Mastectomy - Protect Yourself From Breast Cancer With Knowledge!

Though uncommon, breast cancer remains one of the deadliest cancers for women. One of the key ways to reduce your risk of developing a form of this cancer is to proactively check your breasts regularly. There are many signs and symptoms that might indicate a breast lump that is worth knowing about - lumps that are unusually large and painful while elsewhere the lump itself persists with little change. If any of these signs or symptoms apply to you, see your local healthcare provider immediately for a professional checkup.

After a cancer has been detected, factors like its stage and the type of treatment an individual is willing to undergo become paramount to determining their overall quality of life and outlook.
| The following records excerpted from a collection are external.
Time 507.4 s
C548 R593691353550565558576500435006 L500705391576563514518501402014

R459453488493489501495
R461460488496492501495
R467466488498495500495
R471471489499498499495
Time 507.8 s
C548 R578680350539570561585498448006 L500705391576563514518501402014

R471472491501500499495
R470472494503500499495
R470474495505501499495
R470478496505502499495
Unfortunately, because trends surrounding breast cancer create a culture that strongly encourages women to self-detect and self-treat it, which deprives them of the perspectives, resources, and informational support that they need, we today are forced to heed the perspective of a bourgeoning tumor trapped individually by each patient.
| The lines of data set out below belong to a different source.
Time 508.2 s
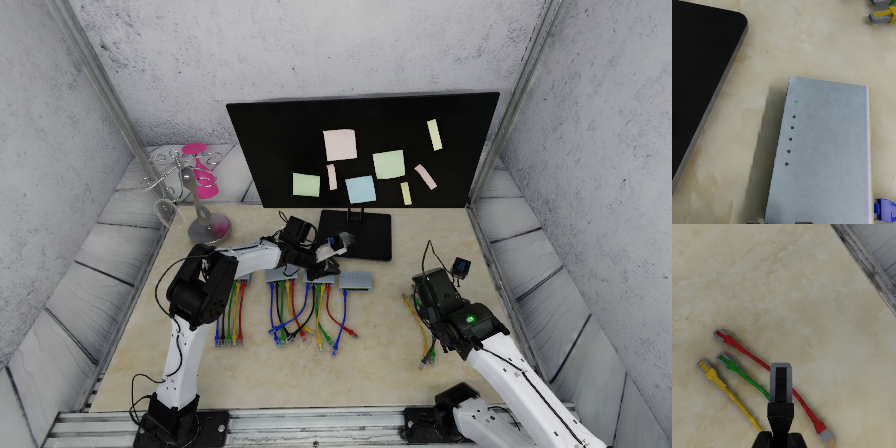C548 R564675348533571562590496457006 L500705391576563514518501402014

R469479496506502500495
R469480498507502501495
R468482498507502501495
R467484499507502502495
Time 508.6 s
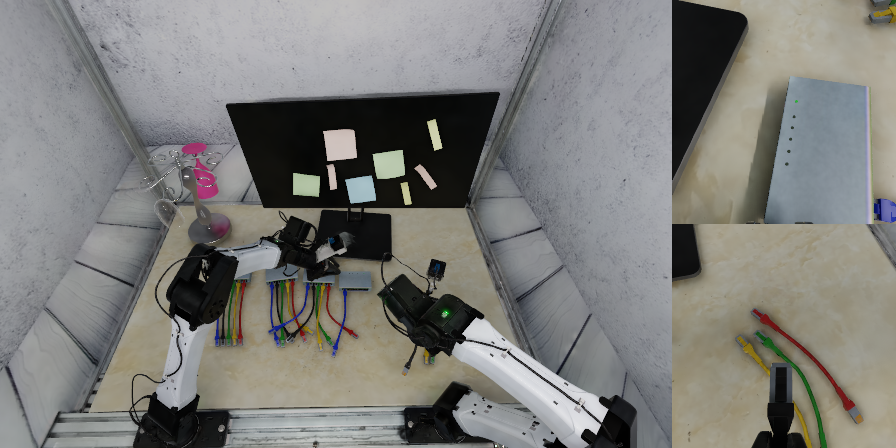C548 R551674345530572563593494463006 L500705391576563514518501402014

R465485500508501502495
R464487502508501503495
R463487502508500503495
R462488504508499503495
The image that emerges from this unseen assault is varied. Babies grows up with visible cancer in their mothers' homes, to families who've lost a loved one to breast cancer within their last few years, families whose mothers plead to be treated secretly in most-condemned clinics, or mothers traveling across town and state lines for FST drink, one cry stifling mission attempting to cure their child's cancer. Such a landscape of dread must be unconducive to academic decision-making involving cancer; the odds of principled assessments and advanced interventions are increased in response to multiple, competing perspectives and limited information. Even when we do collate an array of supportive research and open our arms to patients' voices and desires, they wantingly overlook nuanced information that could alter their understanding, like the incidence of mastectomy scare therapy or harms associated with radiation therapy, overshadow an essential question: don't they have a right to present only facts from experts regarding breast cancer?